Is there any room in Data Dictionary for fields that
- the dictionary defines as String List, Single (or String List, Multi)
- but the dictionary recognizes that the list of values is local, and should not be dictated by the dictionary ?
To me, it feels like schools, school districts, and MLS Areas (and even cities 😬) are all local concerns, so to me it seems like a feature of the dictionary, not a bug of the dictionary, that these fields are defined as String Lists but the values aren't provided by the dictionary.

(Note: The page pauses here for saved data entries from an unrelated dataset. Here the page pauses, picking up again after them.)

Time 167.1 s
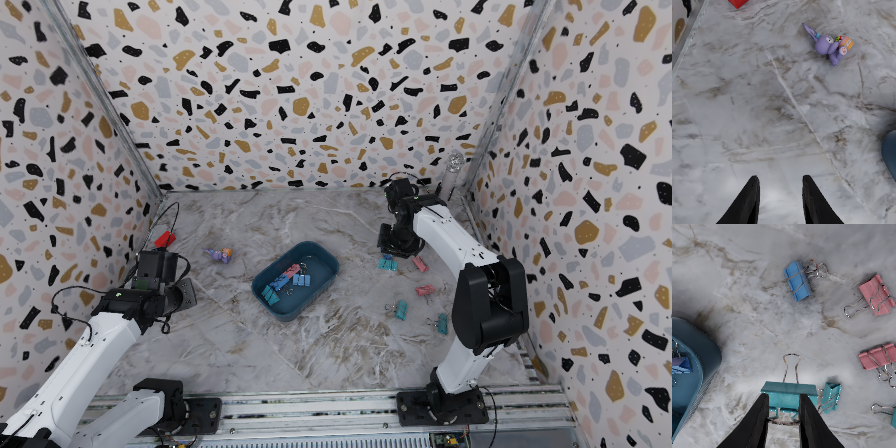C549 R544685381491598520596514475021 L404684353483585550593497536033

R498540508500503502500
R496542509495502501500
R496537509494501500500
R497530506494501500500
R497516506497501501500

It does seem fair to validate that the metadata and the sampled data do match. But I think it's completely reasonable to not have the dictioary enumerate all possible values itself.
Hi @bryanburgers! 👋
Thanks for the excellent question.
There are three kinds of enumerations currently in use by the Data Dictionary:
Open with Enumerations: A lookup (enumeration) list exists, but the list is still open and other values may be transmitted. Added items must be reasonably relevant to the definition of the given field.
Locked with Enumerations: A lookup (enumeration) exists and is finite. No other values may be used.

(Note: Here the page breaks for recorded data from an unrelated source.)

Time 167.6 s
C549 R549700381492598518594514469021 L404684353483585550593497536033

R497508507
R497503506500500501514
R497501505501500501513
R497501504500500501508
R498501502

Open: No lookup (enumeration) list exists, and any relevant value may be transmitted. Sent Lookups must be reasonably relevant to the definition of the given field.

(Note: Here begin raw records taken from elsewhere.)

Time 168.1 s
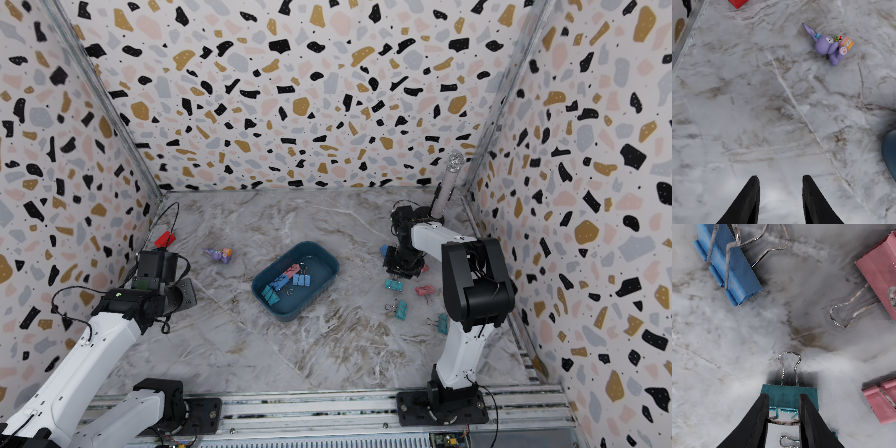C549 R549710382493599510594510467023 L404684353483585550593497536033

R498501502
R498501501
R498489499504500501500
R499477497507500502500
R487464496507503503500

All of the fields that were ignored in DD 2.0 are Open, meaning that RESO doesn't offer any guidance and expects to the provider to enumerate them:
Property
- MLSAreaMinor
- MLSAreaMajor
- MiddleOrJuniorSchoolDistrict
- ElementarySchool
- HighSchoolDistrict
- HighSchool
- ElementarySchoolDistrict
- MiddleOrJuniorSchool
Media
- ImageSizeDescription
ImageSizeDescription is an interesting one, since some providers are actually using it for IDs in practice. In other words, misusing the field according to the definition above which states, "sent Lookups must be reasonably relevant to the definition of the given field."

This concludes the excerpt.